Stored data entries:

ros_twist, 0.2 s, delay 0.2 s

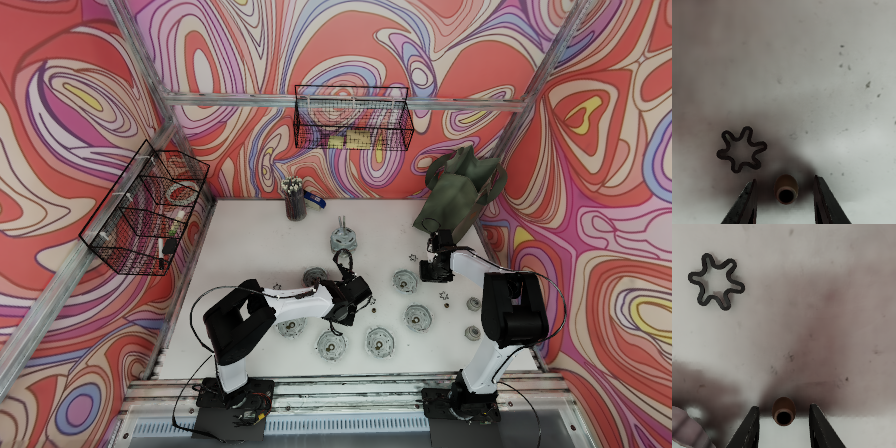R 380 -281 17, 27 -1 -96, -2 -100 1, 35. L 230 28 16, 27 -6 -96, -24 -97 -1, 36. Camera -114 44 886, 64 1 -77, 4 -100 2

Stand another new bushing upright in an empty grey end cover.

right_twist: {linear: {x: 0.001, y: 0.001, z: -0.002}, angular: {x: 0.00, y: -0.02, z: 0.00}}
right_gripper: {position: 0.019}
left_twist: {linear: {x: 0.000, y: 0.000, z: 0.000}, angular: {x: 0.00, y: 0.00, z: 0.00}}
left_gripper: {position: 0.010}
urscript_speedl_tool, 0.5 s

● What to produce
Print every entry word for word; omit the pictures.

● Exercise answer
ros_twist, 0.2 s, delay 0.2 s

R 380 -281 17, 27 -1 -96, -2 -100 1, 35. L 230 28 16, 27 -6 -96, -24 -97 -1, 36. Camera -114 44 886, 64 1 -77, 4 -100 2

Stand another new bushing upright in an empty grey end cover.

right_twist: {linear: {x: 0.001, y: 0.001, z: -0.002}, angular: {x: 0.00, y: -0.02, z: 0.00}}
right_gripper: {position: 0.019}
left_twist: {linear: {x: 0.000, y: 0.000, z: 0.000}, angular: {x: 0.00, y: 0.00, z: 0.00}}
left_gripper: {position: 0.010}
urscript_speedl_tool, 0.5 s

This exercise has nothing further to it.